Dans la deuxième partie, Eribon se consacre principalement à décrire la vie privée et sociale de sa mère : fille d'une mère célibataire, abandonnée en bas âge par sa mère, empêchée de poursuivre ses études, harcelée au travail et malheureuse dans son mariage.

La troisième examine la relation de l'auteur avec la politique qui a caractérisé sa jeunesse, en particulier son adhésion aux idées communistes, et les raisons pour lesquelles la migration des votes des partis de gauche vers un parti d'extrême droite s'est produite avec les membres de sa famille. Ce qui marque douloureusement ce passage, c'est le constat d'Eribon selon lequel il fut un temps où l'AUTRE des ouvriers français c'était les capitalistes, et maintenant ce sont les immigrés, et c'est pourquoi ils ont commencé à voter pour la droite

Le quatrième est consacré au parcours scolaire de l'auteur, à la manière dont, par lui, il a échappé à son destin toujours déterminé et à la détérioration de cette école qui, jusqu'alors, avait pu émanciper certains membres des classes populaires, n'a plus la même valeur qu'avant.

La cinquième partie, à son tour, réfléchit sur son histoire en tant que garçon gay né dans une ville de campagne et sa relation avec la honte sexuelle et le processus par lequel il a assumé sa condition, les souffrances et les défis de ce processus.
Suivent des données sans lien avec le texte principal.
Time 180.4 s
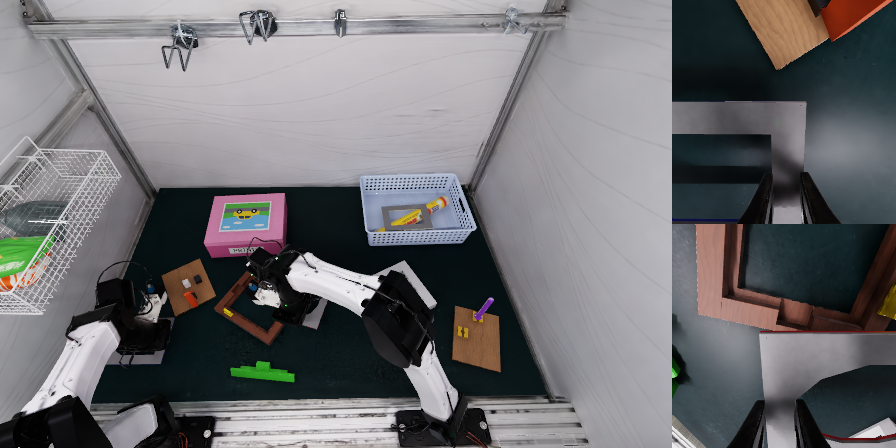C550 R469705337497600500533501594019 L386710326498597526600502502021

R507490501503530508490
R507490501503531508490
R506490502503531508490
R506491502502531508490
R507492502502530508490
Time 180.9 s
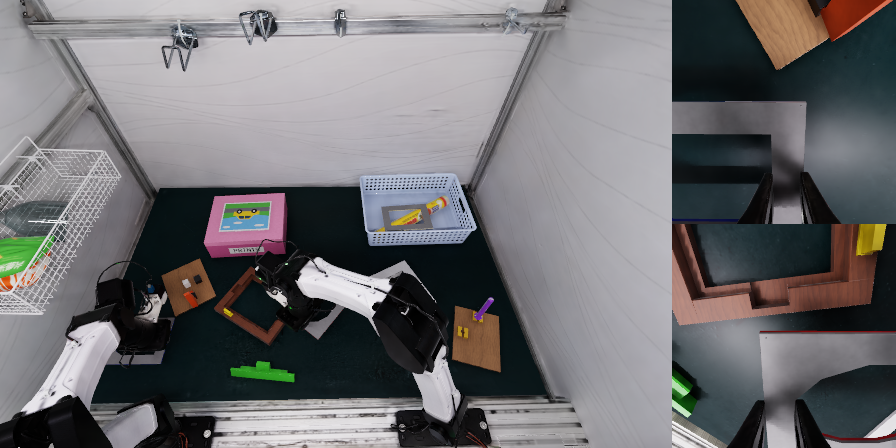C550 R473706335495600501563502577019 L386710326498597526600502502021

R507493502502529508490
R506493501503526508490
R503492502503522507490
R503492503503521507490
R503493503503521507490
Dans l'épilogue, enfin, avec la même sensibilité qui parcourt tout le livre, Eribon présente une belle réflexion sur sa trajectoire de fils d'ouvriers qui devient journaliste, auteur connu et reconnu et professeur de philosophie, à travers un évocation et interprétation constantes des questions fondamentales de la sociologie, de la philosophie et de l'histoire contemporaines sur le genre et la sexualité, sur les classes et les luttes sociales et sur les logiques de reproduction et de distinction qui constituent et règlent nos vies en société.

Voici un livre qui nous enseigne qu'il existe beaucoup plus de relations entre les luttes sociales et les conflits autour de la sexualité que certaines de nos vaines philosophies pourraient le supposer. De par l'émotion que nous ressentons à sa lecture, de par notre origine sociale en commun avec celle d'Eribon et les tabous autour de la sexualité qui pesaient aussi sur nos familles, nous avouons que c'est un ouvrage que nous aurions aimé faire traduire.

* Possenti syrien est professeur à Unicamp et auteur, entre autres, de Discours, style et subjectivité (Martins Fontès).

* Curcino de Luzmara est professeur à l'UFSCar et organisateur de Les (in)subordinations contemporaines : consensus et résistance dans les discours (EdUFSCar).

*Carlos Piovezani est professeur à l'UFSCar et auteur de La voix du peuple : une longue histoire de discrimination (Voix).

 

Référence


Didier Éribon. Retour à Reims. Belo Horizonte, Ayiné, 2020.